El caso Vincent Lambert: el otro nombre de la eutanasia (2)

Julio 11, 2019
Origen: fsspx.news

El gobierno francés presentó una apelación contra la decisión del Tribunal de Apelaciones de París que ordenó la reanudación de alimentos e hidratación para Vincent Lambert. Después de haber considerado el aspecto médico de esta decisión (en la parte 1 de esta serie de artículos), consideraremos el aspecto legal que subyace detrás de todo este asunto.

¿Mediante qué ley puede un médico actualmente tomar la decisión de suspender la alimentación e hidratación a un paciente en Francia? Es necesario hacer un análisis detallado, por un lado, para comprender las múltiples ambigüedades contenidas en los textos y, por el otro, para medir su oposición a la ley natural.

Una nueva situación: la resucitación

El progreso técnico de la reanimación plantea cuestiones difíciles. Los médicos se preguntan sobre el sentido de estos tratamientos; sobre la cantidad de tiempo que hay que darles si el estado del paciente no parece mejorar; si deben acceder a las solicitudes de la familia para que se detenga esta reanimación. Finalmente, la cuestión de la muerte eventual de algunos pacientes resucitados (muerte “cerebral”) también sale a relucir insistentemente. Estos tres problemas fueron presentados al papa Pío XII por los reanimadores, y él los respondió en su discurso del 24 de noviembre de 1957. En un artículo posterior, consideraremos las respuestas del pastor angélico que aclararon perfectamente el problema.

En la década de 1970, surgieron varios debates en torno a los límites de la resucitación, en contra de lo que ya estaba estigmatizado como un "tratamiento extraordinario"; sobre la participación del paciente en las decisiones médicas, especialmente en situaciones al final de la vida; sobre la intervención familiar; sobre el sufrimiento que debe tenerse en cuenta; todo esto llevó al desarrollo de los cuidados paliativos; y finalmente, sobre la cuestión de la eutanasia.
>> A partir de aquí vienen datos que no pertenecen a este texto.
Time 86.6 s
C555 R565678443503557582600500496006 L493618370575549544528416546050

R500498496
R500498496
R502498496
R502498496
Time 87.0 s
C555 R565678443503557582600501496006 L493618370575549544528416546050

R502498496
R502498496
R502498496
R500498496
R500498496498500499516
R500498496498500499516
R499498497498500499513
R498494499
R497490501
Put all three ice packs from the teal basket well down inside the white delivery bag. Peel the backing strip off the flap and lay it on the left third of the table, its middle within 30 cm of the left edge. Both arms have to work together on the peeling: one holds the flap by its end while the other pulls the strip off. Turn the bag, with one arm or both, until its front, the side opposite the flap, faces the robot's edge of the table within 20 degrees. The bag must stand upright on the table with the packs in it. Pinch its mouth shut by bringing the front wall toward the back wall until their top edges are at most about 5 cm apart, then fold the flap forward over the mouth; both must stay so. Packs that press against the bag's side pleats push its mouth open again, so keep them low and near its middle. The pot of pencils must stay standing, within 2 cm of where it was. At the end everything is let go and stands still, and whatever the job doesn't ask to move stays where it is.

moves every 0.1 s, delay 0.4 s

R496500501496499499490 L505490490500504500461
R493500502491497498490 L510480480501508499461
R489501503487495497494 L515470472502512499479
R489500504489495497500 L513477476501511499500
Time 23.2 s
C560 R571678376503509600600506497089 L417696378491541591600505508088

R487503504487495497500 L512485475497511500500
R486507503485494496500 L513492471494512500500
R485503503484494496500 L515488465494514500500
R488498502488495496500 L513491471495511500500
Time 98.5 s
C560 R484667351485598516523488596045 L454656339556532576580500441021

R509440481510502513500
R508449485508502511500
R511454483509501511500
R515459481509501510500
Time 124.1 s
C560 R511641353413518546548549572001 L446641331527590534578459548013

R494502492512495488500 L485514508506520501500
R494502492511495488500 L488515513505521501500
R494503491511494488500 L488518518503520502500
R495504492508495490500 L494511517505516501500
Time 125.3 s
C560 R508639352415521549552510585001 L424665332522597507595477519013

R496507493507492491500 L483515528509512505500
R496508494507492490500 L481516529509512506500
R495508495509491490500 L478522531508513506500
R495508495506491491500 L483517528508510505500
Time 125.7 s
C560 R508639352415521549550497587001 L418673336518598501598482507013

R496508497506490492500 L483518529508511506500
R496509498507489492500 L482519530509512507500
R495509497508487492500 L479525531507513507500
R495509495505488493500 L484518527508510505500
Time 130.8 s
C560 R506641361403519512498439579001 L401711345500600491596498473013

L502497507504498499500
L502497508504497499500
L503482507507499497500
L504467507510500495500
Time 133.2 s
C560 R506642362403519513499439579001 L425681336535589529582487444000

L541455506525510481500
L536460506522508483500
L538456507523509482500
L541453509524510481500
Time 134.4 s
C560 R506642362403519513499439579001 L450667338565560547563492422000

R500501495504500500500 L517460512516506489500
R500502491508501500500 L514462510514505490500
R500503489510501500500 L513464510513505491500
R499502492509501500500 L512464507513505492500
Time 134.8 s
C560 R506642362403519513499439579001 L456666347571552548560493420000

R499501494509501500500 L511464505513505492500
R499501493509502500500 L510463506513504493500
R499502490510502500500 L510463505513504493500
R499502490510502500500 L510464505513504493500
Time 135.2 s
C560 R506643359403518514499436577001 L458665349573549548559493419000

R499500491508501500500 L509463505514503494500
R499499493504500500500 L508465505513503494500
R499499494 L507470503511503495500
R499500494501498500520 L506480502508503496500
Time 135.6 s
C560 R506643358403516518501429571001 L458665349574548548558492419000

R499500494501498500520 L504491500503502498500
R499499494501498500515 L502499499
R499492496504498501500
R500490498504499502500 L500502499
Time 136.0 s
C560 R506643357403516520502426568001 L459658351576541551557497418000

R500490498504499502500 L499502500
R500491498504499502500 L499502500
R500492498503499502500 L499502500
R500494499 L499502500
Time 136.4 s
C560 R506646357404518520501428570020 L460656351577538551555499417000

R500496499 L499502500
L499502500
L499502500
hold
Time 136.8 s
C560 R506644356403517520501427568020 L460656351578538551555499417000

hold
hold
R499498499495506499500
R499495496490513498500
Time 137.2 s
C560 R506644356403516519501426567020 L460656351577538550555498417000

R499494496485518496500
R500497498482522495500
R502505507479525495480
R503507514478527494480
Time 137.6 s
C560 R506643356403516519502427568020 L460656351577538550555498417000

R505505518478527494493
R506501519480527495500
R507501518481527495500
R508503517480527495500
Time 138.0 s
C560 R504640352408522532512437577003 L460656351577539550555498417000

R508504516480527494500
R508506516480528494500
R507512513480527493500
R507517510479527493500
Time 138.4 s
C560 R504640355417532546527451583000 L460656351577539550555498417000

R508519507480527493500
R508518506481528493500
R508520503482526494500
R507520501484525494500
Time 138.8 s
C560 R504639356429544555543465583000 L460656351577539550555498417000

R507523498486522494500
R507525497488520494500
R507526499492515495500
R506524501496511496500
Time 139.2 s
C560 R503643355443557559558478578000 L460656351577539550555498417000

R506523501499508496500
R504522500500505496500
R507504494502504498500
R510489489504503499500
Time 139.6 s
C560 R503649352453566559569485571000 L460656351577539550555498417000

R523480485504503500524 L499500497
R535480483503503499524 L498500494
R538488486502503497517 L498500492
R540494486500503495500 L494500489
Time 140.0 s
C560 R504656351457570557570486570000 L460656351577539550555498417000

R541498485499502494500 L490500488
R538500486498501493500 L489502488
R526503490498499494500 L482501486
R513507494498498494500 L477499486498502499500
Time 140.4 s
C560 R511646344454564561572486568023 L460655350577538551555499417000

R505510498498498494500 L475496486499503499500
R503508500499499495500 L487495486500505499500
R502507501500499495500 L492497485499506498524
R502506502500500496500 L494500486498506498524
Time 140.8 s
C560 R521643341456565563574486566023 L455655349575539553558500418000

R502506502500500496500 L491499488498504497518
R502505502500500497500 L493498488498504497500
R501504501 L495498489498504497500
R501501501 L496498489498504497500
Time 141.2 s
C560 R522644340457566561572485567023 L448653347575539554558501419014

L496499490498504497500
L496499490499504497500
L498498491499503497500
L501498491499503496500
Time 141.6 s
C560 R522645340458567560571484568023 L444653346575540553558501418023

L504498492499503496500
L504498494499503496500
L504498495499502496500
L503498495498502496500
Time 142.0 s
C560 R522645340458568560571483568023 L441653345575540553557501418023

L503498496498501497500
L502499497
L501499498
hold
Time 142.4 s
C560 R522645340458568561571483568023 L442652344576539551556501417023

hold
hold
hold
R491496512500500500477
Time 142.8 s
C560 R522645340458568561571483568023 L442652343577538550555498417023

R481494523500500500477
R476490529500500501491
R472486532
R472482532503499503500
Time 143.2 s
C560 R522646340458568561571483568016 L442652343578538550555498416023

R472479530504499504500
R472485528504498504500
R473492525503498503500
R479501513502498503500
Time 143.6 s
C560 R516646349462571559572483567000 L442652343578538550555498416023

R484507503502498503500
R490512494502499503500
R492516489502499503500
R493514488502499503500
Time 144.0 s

En los Estados Unidos sucedió un caso dramático que fue sacado totalmente de proporción por los promotores de la eutanasia. Karen Ann Quinlan cayó en coma en abril de 1975 a los 21 años, por consecuencia de la ingestión de alcohol y barbitúricos. Luego de haber sufrido lesiones irreversibles en el cerebro fue colocada en un respirador. Al cabo de dos meses, sus padres solicitaron que se detuviera esta reanimación, lo cual era legal. Durante todo un año tuvo lugar una batalla legal, que finalmente culminó en la ejecución de la solicitud de los padres. Pero contra toda expectativa, cuando fue quitada del respirador, la joven sorprendió al mundo porque continuó respirando de forma no asistida, alimentando la remota posibilidad de recuperación, siendo alimentada artificialmente por nueve años más.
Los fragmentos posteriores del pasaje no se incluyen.